Retail traders who drove record gains in South Korean stocks during the darkest days of the pandemic have been bracing for a new threat — the return of institutional players betting on share-price declines.

The world’s longest ban on short-selling stocks came to an end Monday, with stocks fluctuating between gains and losses. Nevertheless, the end of the ban has individual investors scrambling for strategies to protect their portfolios.

Some have cashed out large chunks of their holdings over recent weeks, while others are toying with the idea of trying short selling themselves. One influential group, the Korea Stockholders Alliance, even vowed to gather day traders into a force to fight short sellers — much the same way their U.S. peers took on Wall Street over GameStop Corp. — if equities begin to tumble.

"I agree in theory that we need short-selling because it reduces bubbles and helps the market find the right price of assets,” said Hong Seung-jae, a 32-year-old office worker who gets his trading tips from YouTube and the internet during his 40-minute commute to work on the Seoul subway. "But individuals are at a huge disadvantage given the amount of information and deep pockets institutions have.”

Korea was the last key market with a prohibition on short selling and began allowing the practice again after the economy bounced back to its pre-pandemic peak last quarter.

The resumption also comes at a time when the Kospi Index is near a record high, having climbed about 10% this year, after surging by almost a third in 2020 in the best performance among major world indexes. And the resumption is accompanied with heavy penalties for wrongdoing, including jail for anyone who sells shares they haven’t actually borrowed.

But none of this is enough to quell concern among the nation’s individual traders, who have had relatively free rein since foreign funds pulled back after the ban took effect in March last year.
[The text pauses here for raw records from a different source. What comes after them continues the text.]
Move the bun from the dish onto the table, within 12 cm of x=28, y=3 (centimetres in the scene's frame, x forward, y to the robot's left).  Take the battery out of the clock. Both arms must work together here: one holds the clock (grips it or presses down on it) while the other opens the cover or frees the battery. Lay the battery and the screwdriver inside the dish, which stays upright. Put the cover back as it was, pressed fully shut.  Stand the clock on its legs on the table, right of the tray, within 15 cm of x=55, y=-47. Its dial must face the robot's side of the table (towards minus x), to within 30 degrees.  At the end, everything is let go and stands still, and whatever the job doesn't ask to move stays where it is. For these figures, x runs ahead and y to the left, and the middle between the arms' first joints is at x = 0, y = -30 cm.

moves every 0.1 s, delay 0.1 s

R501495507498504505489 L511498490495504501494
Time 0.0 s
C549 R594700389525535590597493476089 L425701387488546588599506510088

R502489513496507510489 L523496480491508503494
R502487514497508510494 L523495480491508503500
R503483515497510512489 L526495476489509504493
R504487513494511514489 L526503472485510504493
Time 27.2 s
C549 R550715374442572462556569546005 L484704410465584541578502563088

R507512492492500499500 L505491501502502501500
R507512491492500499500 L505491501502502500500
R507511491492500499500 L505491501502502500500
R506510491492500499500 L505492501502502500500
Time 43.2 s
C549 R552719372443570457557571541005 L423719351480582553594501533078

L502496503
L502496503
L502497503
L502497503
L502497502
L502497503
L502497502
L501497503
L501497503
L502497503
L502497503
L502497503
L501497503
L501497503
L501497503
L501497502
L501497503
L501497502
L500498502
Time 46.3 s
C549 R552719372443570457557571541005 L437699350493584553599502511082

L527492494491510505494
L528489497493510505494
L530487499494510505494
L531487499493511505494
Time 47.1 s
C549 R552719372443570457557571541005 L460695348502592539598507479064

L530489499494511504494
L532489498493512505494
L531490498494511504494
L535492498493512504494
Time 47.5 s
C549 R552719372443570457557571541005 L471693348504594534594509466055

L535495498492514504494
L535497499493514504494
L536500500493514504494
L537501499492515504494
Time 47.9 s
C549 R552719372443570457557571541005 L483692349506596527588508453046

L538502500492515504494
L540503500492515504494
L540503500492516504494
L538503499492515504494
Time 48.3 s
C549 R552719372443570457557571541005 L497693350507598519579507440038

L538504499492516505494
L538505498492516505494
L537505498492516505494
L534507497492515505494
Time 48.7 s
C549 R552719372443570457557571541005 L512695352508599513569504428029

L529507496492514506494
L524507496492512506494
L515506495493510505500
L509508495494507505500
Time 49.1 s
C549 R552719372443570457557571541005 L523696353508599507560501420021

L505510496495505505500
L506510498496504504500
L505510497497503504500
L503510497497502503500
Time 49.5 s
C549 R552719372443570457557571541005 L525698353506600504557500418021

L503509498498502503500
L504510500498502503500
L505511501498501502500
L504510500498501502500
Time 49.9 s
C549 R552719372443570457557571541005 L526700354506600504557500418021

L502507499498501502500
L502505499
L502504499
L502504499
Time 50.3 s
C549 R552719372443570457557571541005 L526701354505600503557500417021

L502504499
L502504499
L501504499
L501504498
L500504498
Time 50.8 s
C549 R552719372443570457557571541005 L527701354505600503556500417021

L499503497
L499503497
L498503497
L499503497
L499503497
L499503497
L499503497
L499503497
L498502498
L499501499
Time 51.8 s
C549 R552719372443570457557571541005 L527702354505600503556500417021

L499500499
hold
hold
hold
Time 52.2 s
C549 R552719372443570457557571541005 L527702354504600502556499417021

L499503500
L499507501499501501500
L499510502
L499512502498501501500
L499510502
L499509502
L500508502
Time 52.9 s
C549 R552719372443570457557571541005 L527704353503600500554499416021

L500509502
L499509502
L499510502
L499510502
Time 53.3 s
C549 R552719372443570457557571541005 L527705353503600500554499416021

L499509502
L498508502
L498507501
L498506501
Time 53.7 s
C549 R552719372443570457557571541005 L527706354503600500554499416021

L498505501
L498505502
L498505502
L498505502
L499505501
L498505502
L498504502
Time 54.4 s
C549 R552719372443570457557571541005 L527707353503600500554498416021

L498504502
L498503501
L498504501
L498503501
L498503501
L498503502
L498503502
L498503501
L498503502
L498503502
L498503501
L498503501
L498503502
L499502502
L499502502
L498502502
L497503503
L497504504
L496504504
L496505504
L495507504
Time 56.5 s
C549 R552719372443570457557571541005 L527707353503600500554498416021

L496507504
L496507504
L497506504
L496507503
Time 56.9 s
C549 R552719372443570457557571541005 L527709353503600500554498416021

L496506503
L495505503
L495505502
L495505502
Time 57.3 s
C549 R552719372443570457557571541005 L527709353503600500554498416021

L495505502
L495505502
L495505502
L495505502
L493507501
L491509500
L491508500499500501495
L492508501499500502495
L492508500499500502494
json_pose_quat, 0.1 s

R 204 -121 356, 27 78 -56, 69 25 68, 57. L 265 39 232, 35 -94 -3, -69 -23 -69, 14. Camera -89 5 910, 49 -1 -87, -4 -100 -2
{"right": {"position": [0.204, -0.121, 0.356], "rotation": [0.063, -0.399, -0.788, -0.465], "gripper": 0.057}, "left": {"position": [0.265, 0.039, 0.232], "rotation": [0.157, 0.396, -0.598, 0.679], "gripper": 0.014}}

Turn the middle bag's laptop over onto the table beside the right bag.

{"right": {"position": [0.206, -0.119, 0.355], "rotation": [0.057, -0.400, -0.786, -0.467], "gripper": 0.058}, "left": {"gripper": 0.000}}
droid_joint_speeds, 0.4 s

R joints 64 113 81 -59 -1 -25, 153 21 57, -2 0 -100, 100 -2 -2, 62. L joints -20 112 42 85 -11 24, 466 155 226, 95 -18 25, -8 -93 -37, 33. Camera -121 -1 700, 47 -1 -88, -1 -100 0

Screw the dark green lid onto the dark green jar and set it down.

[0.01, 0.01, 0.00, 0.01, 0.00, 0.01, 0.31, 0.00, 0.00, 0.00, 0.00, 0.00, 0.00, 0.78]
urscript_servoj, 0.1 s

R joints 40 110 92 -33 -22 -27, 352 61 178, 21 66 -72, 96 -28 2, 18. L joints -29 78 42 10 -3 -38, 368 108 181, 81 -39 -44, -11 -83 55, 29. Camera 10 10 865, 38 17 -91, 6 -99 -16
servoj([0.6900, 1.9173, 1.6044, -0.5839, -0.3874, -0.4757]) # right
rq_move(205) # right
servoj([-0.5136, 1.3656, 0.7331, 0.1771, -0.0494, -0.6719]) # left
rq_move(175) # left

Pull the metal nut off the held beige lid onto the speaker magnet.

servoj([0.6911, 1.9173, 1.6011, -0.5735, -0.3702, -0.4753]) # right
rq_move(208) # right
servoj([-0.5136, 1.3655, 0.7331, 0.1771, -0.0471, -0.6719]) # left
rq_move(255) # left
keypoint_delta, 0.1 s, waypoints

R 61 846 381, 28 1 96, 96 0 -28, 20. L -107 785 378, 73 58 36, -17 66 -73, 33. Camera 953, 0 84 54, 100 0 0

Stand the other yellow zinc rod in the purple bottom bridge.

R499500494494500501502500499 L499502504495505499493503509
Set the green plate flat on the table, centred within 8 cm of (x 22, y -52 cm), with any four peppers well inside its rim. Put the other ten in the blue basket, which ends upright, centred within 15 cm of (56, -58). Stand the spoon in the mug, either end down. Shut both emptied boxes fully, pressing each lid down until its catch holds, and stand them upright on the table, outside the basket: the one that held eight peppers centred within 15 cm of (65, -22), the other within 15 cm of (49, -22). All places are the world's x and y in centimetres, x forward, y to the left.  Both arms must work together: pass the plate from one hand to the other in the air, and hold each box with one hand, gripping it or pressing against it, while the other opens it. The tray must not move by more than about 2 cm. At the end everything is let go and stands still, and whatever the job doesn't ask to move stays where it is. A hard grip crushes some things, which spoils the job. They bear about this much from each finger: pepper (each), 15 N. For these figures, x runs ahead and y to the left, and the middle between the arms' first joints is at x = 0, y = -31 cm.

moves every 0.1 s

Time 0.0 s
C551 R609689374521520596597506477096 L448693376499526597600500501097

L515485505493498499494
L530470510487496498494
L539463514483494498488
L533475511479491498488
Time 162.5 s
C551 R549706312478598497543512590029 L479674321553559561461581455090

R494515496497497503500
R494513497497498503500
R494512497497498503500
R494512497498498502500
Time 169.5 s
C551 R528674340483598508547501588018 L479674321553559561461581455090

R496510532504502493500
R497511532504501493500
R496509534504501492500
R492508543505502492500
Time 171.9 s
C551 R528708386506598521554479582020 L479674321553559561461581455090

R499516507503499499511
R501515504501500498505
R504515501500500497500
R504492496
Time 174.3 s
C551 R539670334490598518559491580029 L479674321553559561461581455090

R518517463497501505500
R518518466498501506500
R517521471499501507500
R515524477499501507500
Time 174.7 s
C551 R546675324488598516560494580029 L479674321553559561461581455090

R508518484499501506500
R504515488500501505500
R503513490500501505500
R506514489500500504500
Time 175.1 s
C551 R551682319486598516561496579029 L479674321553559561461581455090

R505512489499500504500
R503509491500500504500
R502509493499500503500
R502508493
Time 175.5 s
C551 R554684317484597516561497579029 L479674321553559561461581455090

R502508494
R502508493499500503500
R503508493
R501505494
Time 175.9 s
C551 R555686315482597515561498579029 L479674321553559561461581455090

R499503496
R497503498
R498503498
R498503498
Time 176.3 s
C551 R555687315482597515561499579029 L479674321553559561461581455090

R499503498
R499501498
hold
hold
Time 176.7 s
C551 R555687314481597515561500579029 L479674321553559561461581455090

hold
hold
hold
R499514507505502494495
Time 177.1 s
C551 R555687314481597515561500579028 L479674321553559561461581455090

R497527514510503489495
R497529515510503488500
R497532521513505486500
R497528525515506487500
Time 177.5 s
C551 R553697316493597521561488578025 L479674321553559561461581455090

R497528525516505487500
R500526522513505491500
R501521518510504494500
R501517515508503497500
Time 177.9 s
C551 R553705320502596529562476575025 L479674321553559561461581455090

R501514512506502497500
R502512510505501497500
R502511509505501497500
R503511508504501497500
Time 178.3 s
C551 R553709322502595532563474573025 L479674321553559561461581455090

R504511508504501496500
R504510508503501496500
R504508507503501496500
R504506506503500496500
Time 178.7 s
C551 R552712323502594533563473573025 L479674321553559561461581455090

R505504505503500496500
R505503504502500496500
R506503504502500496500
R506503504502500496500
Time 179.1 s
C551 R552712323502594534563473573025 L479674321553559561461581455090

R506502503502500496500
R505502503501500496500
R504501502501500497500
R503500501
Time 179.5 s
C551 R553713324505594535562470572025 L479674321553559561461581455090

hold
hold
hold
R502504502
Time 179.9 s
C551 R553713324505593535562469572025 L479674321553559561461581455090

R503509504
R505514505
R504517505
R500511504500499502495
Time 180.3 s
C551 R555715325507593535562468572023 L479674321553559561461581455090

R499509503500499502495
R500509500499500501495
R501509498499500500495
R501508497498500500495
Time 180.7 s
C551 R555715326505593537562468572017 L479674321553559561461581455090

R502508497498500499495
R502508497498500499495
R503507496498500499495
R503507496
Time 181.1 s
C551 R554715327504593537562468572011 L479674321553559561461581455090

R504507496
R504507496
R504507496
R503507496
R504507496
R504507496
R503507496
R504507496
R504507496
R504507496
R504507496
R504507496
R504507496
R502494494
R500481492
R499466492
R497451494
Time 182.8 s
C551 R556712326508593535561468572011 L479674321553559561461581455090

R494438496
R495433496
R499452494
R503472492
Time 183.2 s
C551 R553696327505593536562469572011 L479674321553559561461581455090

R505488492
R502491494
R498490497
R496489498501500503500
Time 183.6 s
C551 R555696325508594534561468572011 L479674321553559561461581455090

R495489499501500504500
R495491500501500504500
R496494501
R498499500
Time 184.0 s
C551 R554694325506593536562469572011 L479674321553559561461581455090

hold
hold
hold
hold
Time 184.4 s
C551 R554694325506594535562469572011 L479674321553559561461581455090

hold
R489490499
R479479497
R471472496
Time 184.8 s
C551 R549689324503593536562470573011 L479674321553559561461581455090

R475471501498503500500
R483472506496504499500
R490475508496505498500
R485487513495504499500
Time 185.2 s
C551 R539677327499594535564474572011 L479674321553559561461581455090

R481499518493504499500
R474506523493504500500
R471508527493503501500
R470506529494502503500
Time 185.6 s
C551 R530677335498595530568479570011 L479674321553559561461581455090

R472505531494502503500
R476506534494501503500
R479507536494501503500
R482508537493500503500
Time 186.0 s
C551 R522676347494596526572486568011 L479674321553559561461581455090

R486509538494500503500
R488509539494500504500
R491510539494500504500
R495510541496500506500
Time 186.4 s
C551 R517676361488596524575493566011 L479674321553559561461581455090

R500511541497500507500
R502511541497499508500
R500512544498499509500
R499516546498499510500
They’ve got a lot at stake, having snapped up about 95.5 trillion won ($86 billion) of local equities in net buying in the period since then, according to Korea Exchange data.

"If the Kospi falls back into the 2,000s level, we will mobilize a huge number of retail investors to rally against short sellers,” said Jung Eui-jung, head of the Korea Stockholders Alliance, which led an unsuccessful K-streetbets campaign to keep the ban in place permanently.

While retail traders have historically found it difficult to go head-to-head with institutional money, GameStop’s dramatic run-up in January may have changed the dynamic. Investors on WallStreetBets — the Reddit forum that inspired K-streetbets — encouraged users to dive into GameStop stock and also bid it up using a sophisticated options strategy, creating a short squeeze that was painful for hedge funds such as Melvin Capital Management.

The Kospi closed at 3,147.86 on Friday, about 5% above the level that would put the alliance on alert.

While retail traders have grown to account for more than three-quarters of daily turnover, that doesn’t mean they could inflict losses on hedge funds like those sustained in the U.S. GameStop surge, said Hwang Sei-woon, an economist at the Korea Capital Market Institute.

"There is no clear consensus on who short sellers would be and who to target,” said Hwang, who started wearing a protective vest when commuting to work after receiving death threats for advocating short selling.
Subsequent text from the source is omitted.